First of all, I think @yui-knk (Kaneko Yuichiro) should show the status of Universal Parser and how it improves over YARP, otherwise it seems to purposefully ignore a much more advanced and established project (YARP).
Updated by jeremyevans0 (Jeremy Evans) over 1 year ago
Eregon (Benoit Daloze) wrote in #note-2:
First of all, I think @yui-knk (Kaneko Yuichiro) should show the status of Universal Parser and how it improves over YARP, otherwise it seems to purposefully ignore a much more advanced and established project (YARP).
As Universal Parser is based on lrama, and my understanding is lrama is 100% compatible and YARP is not yet 100% compatible (though it is getting close), that seems like it could be a major advantage for Universal Parser.
Both @yui-knk (Kaneko Yuichiro) and the YARP team are doing great work on a project of great difficulty (parsing Ruby). Let's try to use more cooperative and less antagonistic and prejudicial language when discussing this issue.
Updated by hsbt (Hiroshi SHIBATA) over 1 year ago
Release it as gem (ruby/universal_parser)
I'll support it. Please ping me when you need to create new repository under the ruby organization.
Updated by matz (Yukihiro Matsumoto) over 1 year ago
I agree API-wise, YARP is better, and already used from various tools, including TruffleRuby. On the other hand, Lrama is 100% compatible to the current parser (by definition).
As long as kaneko-san (@yui-knk (Kaneko Yuichiro)) is willing to try, I'd like to allow him to experiment. Of course, we should keep compatibility during the experiment.
In any case, the final API part (including AST) should be taken from YARP (or at least compatible to YARP).
Matz.
Updated by yui-knk (Kaneko Yuichiro) over 1 year ago
- Status changed from Open to Closed
Applied in changeset git|b481b673d753339204290d7582dbb91a6e14447a.
[Feature #19719] Universal Parser
Introduce Universal Parser mode for the parser.
This commit includes these changes:
- Introduce
UNIVERSAL_PARSER
macro. All of CRuby related functions
are passed viastruct rb_parser_config_struct
when this macro is enabled. - Add CI task with 'cppflags=-DUNIVERSAL_PARSER' for ubuntu.
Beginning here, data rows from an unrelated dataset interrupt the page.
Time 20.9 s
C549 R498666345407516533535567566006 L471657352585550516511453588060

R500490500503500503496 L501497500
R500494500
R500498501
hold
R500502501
Updated by Eregon (Benoit Daloze) over 1 year ago
IMO it's quite strange and not respectful of the Ruby development workflow to:
- create an issue about a big feature but discuss literally none of the details. Notably the background, design and release management sections are all completely unrelated, showing there are many holes in this issue description and maybe in the design of this feature.
- open this issue on the day of the meeting, at the last minute
- merge large code changes (+ 6607 lines) with 0 reviews, 0 comments, 0 design discussions
It feels like sneaking in changes to me.
Also while replacing bison and making the parser more independent of CRuby internals is useful, who is going to maintain all that extra code?
Right now I don't see anyone happy to maintain either of those, except Kaneko-san, which of course might not always be available to fix/evolve things.
Maintainability seems a crucial aspect that was not discussed at all here.
For instance, it seems pretty clear to me that Universal Parser wouldn't improve maintainability of the parser significantly (parse.y has many maintainability issues, I think this wouldn't solve most of them).
It would certainly be good if more committers and contributors would feel comfortable modifying the parser, right now it seems everyone avoids it as much as possible, and I don't see Universal Parser helping there.